Wednesday, January 26, 2011

We're not gamblers.....

While catching up on my blog tonight, I realized that my original vision for a blog about health (inside and out), running, healthy eating and peace has quickly turned into a blog about cancer and my reactions/emotions to it. I find this completely natural since who really thinks about how many calories they have consumed in a given day when a loved one is battling a terrifying and earth shattering disease? Not I. On that note, I will continue to include my dad's story in this blog, if not only for myself, but possibly for anyone else dealing with hardship in any definition of the word.

My pops was given the choice (although his doctor advised him on what to do, your health and what you do to your body is always your choice) of either having further treatment or not. I will put this in simple terms.....two surgeries, a body scan and a biopsy show no sign of any cancer left in his body. The tumor is out, lymph nodes removed "just in case" and incisions have healed nicely. The protocol for stage 3 melanoma is to follow through with a type of immunotherapy called Interferon. Think of it kind of like this....the immunotherapy is a naturally occurring thing in your body and the Interferon shots are given in high doses to encourage the body to boost its own immune system and fight off (some times killing) any invisible cancer cells that are left and any that may want to rear their ugly head again. Sounds great, right?

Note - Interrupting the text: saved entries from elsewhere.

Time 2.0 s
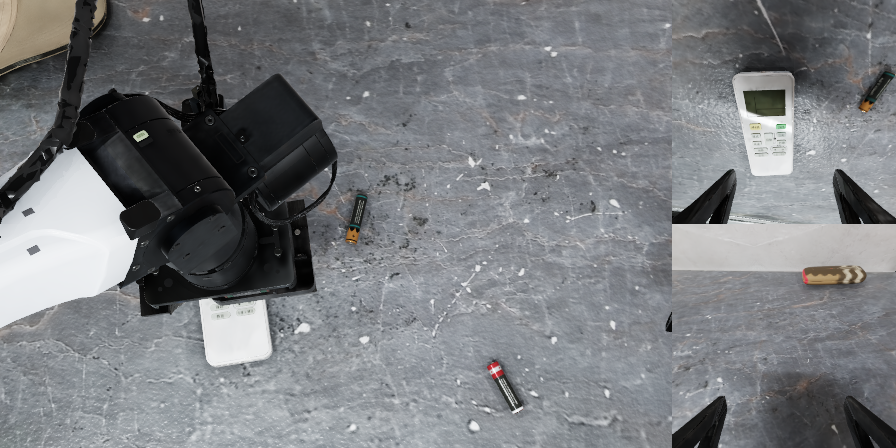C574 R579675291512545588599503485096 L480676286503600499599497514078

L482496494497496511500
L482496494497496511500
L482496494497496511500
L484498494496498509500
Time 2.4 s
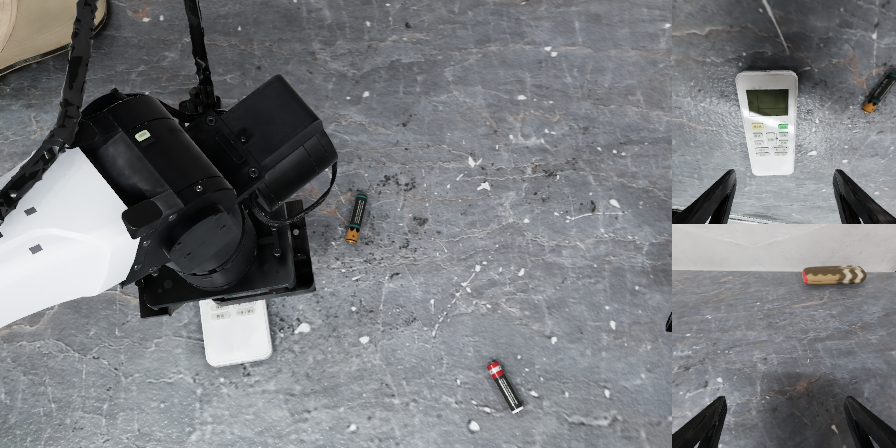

The reality is that the shots are given intravenously five days a week at the hospital for a whole month and then three times a week, at home, for as long as a year (or until a person just can't do it any longer). Symptoms differ per person, but can include mild flu like symptoms, depression and fatigue. Committing to a year of a possible state of "sick" just wasn't what my dad wanted to do. After asking the doctor what would happen if he didn't pursue therapy, he was told that there was a 15% chance of the cancer coming back (this would be most likely less with Interferon, but not guaranteed). He could gamble with his health or he could do treatment.

I had not one bit of advice to give him when he asked, I cried a lot, asked friends and strangers what they would do and in the end decided it HAD to be his choice. His body, his life, his life affected by feeling sick for a year...his choice. Of course, my ever positive father cracked some jokes about how 15% were pretty good odds and that he would hate to miss fishing season this year. Cancer jokes are a regular part of the conversation in my house these days. :)

A couple of nights ago, sitting on the couch with my parents, my dad informed me that I really couldn't move out till after June because my mom had already booked and planned her trip to Yosemite National Park with friends and somebody had to be around to help with shots and treatment. "We're not gamblers," were the exact words my mom said next and the look between the two of them let me know that despite fears and trepidations, dad had decided that treatment was the best choice. Honestly, 15% when it comes to a loved one, sucks. It is horrible odds when you are putting them against someone you can't imagine not being alive and I would never put my chips on a bet like that.

Dad will start treatment in February and we will all be there every step of the way. I have been designated as the "shot giver" since my mom will faint at the very sight of a needle. I am eager to learn about and take on my new responsibility.

Note to self: moving home when you are 29 because of lay-offs and circumstance is not ideal. Things happening for a reason and me being able to be a part of this journey called cancer is an amazing gift. Remember that!

1 comment:

  1. I feel you are growing so much in this process Kate. Love you and it seems everyone is happy with the decision which is so important!